N/A not available, not an input parameter, or not clearly stated. ^A dependent on faulting mechanism. ^B distance is treated as closest distance to surface projection of fault rupture plane.

.

With respect to the NGA-West and NGA-West2 GMMs, there are several input parameters, which are very difficult to obtain or are not typically used in seismology or earthquake engineering analyses. Fortunately, there are some relationships that can help an analyst estimate such parameters [43].

2.4. Comparisons

Relative residuals, which are essentially z-scores, were calculated to assess the differences between observed recordings and GMM predictions using the following equation:

$$Z_i=\frac{{\ln SA}_{Observed,i}-\ln {PSA}_{GMPE,i}}{{\sigma }_{ln,GMPE,i}}$$

(1)

where i is the station ground motion recording as an index identifier, SA_Observed,i is the acceleration response spectral ordinate from Rot50 for the ith recording station, PSA_GMM,i is the PSA from one of the aforementioned NGA GMMs for conditions at the ith recording station, and σ_ln,GMM,i is the corresponding standard deviation given in the GMM description in natural log units for the ith recording station conditions. Although this formulation might seem strange and can show some bias, this was implemented because the standard deviation is in natural log units and allows for a better interpretation of how compatible the GMMs are given the available data. This approach was also used in a European study [26].

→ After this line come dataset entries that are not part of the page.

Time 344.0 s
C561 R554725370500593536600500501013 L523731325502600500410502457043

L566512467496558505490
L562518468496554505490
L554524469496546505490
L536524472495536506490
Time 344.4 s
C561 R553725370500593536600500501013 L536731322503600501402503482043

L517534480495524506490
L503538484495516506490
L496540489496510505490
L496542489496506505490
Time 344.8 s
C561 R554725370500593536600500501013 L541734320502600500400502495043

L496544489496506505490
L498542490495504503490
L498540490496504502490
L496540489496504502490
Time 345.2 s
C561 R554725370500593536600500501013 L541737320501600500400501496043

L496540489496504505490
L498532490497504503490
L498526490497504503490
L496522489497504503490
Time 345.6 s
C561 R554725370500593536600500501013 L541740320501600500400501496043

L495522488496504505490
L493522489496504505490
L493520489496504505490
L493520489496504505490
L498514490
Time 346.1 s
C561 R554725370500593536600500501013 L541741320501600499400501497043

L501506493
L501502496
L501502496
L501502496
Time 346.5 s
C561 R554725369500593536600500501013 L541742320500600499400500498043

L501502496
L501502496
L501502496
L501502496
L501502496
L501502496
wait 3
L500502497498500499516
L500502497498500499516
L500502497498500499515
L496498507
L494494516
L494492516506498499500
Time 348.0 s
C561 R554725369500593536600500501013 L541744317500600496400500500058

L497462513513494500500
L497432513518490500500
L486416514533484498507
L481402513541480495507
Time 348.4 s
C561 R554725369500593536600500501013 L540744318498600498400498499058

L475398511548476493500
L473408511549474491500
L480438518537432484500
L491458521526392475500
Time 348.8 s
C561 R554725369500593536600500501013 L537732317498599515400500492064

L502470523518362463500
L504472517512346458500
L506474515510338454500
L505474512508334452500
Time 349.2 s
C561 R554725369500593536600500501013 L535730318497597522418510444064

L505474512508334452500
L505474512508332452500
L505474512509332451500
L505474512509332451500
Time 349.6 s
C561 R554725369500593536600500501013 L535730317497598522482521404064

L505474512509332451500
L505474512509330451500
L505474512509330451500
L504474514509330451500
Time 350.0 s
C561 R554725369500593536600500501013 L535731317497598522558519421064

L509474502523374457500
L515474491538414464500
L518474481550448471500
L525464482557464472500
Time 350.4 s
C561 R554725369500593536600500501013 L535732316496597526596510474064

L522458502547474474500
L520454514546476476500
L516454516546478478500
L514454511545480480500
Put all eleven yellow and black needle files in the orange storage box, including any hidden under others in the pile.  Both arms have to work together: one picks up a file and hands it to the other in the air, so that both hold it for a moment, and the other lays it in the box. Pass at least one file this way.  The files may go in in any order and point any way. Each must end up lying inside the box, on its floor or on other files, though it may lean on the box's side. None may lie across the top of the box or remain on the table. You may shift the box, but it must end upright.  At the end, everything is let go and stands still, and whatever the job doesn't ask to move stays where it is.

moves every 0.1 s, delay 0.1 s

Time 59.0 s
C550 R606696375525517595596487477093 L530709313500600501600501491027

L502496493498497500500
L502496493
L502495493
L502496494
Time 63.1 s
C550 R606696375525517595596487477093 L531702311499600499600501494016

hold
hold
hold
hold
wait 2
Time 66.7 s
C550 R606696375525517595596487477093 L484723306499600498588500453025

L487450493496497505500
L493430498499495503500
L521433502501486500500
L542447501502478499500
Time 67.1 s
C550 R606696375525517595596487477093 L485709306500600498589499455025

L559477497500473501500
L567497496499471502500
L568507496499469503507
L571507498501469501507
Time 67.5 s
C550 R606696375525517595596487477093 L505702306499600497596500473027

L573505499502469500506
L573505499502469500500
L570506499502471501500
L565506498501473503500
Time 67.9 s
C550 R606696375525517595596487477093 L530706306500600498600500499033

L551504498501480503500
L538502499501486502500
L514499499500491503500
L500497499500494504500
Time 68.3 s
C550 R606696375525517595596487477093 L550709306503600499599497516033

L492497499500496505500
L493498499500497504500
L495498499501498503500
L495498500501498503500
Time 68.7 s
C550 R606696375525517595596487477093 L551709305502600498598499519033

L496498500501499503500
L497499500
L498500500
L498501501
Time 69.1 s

With respect to determining which GMMs would be a good fit, a summation of the squares is taken of the relative residual:

$$Score=\frac{1}{n}\sum _i^n{\left(Z_i\right)}^2$$

(2)

where n is the number of recordings per earthquake. This makes Score a metric per earthquake. In this case, the lower these metrics are, the better the GMM compatibility with moderate South Korean earthquakes.

3. Results

3.1. Comparisons with Site-to-Source Distance

For plotting purposes, the median of the measured and inferred V_S30 = 610 m/s was used as input to GMMs that required a V_S30 value. For brevity, a series of acceleration plots against distance will be made for the major events, 2016 Gyeongju and 2017 Pohang, for NGA-West GMMs. An example showing the dependent events will also be shown as well as NGA-West2 and NGA-East GMMs for the major events. These are made to help the reader familiarize the environment and dataset available.

An example of the data comparison is shown in Figure 1. The figure plots NGA-West GMMs for PSA(T = 0.2 s) against processed SA(T = 0.2 s) data for both the 2016 M_W 5.5 Gyeongju earthquake and the 2017 M_W 5.5 Pohang earthquake. With respect to the 2016 Gyeongju event, the data appear to plot somewhat below the NGA-West GMMs on average but do relatively well in the 100 to 200 km range. Although originally not intended for distances past 200 km, the data appear to be bound by all 5 NGA-West GMMs. With respect to the 2017 Pohang event, the GMMs appear to predict relatively well at the 100 to 200 km distances, with some slight overprediction scattered across the available distance range.

For comparison, Figure 2 is similar to Figure 1 except for PSA(T = 1.0 s) against processed SA(T = 1.0 s) data. The figure shows the GMMs to be relatively more linear with respect to log–log space, with an overall overprediction of accelerations, especially for the 2017 Pohang event. Interestingly, the variability in these GMMs is wider at T = 0.2 s than at T = 1.0 s for distances greater than 200 km.

Figure 3 is a plot of spectral accelerations at T = 0.02 s. Interestingly, the plot shows similar patterns as seen in Figure 1, with visual inspection suggesting that the NGA-West GMMs tend to overestimate accelerations on the Korean peninsula, at least for-moderate sized earthquakes.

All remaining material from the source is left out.